Fats Waller 1. La voix de son maître

F ats Waller chantait le jazz comme personne, sa technique au piano était révolutionnaire et ses talents de compositeur faisaient l’admiration de tous. On l’a trouvé mort en 1943 dans un wagon-lit de la Santa Fe Chief Train. Il avait trente neuf ans. Grande figure artistique et populaire des années 30, Fats Waller a bénéficié, grâce aux nouveaux médias (enregistrements sonores, radiophonie), d’une renommée mondiale. Ce personnage, Igort et Sampayo l’ont choisi afin de lier les différents éléments d’une évocation des « années grises ».

Car « Fats Waller » -dont La Voix de son maître est le premier tome-, n’est pas une biographie en image. Son art sert de fil conducteur à un récit fragmenté qui restitue ambitieusement les enjeux de la société occidentale des années trente. L’avènement du Jazz, qui fut d’une certaine manière le premier pas timide de la longue lutte pour la reconnaissance des Noirs aux Etats-Unis, est mis ici en perspective avec la montée des extrêmes en Europe.

Dans cet album passent des hommes et des femmes pour qui la musique de Fats joue un rôle déterminant en ce qu’elle les accompagne dans leurs vie quotidienne, leurs pensées ou même, influence leur action… Ceux-ci évoluent en parallèle, se croisant parfois sans se rencontrer. Ils s’engagent dans leur siècle, les uns soutenant le nazisme, d’autres rejoignant les brigades internationales afin de lutter contre le fascisme en Espagne.

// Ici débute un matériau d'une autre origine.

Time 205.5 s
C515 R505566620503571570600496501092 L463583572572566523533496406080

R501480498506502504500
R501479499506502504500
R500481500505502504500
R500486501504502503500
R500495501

Ces « moments » sont ponctués par les états d’âme d’un Fats Waller génial mais dépressif, complexé par son poids et par un physique ingrat, sans cesse en proie au doute. Un homme fort éloigné de l’image joviale qui lui demeure attachée. On assiste donc à une immersion dans les pensées et les angoisses de l’artiste qui semble se résigner à ce rôle d’amuseur auquel on l’assigne.

Les auteurs ont réussi là quelque chose de profondément original. Sampayo scénariste de renom (à qui l’on doit un Billie Holiday fort remarqué), impose là un récit résolument non linéaire. Malmenant l’unité de lieu, il opère plutôt par une succession d’instants quasi « musicaux ». N’hésitez surtout pas à agrémenter votre lecture de l’écoute des classiques de Fats Waller comme « Ain’t Misbehavin’ », « Honeysuckle Rose » ou « Handful Of Keys »…

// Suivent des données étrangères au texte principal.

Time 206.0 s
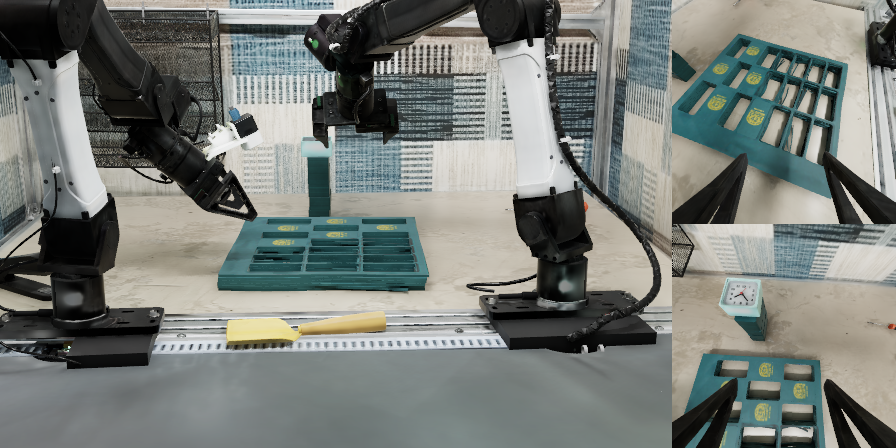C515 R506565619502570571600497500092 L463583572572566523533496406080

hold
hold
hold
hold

Le nom d’Igort est peu familier aux lecteurs francophones. C’est pourtant celui d’un remarquable dessinateur à la notoriété établie de longue date dans son pays (l’Italie), et qui ne déconcertera pas les amateurs de Loustal. Son trait, épuré mais chaleureux, soutenu par des couleurs en demi-teinte disposées avec goût, s’exprime dans une mise en page aérée.

Confrontation de l’artiste avec son image publique, évocation de la modernité du jazz comme révélateur des passions, mais aussi rencontre de l’Art de l’Histoire, Fats Waller est tout cela, et l’on peut légitimement espérer que la suite de cette série verra se réaliser les espoirs contenus dans ce premier volume.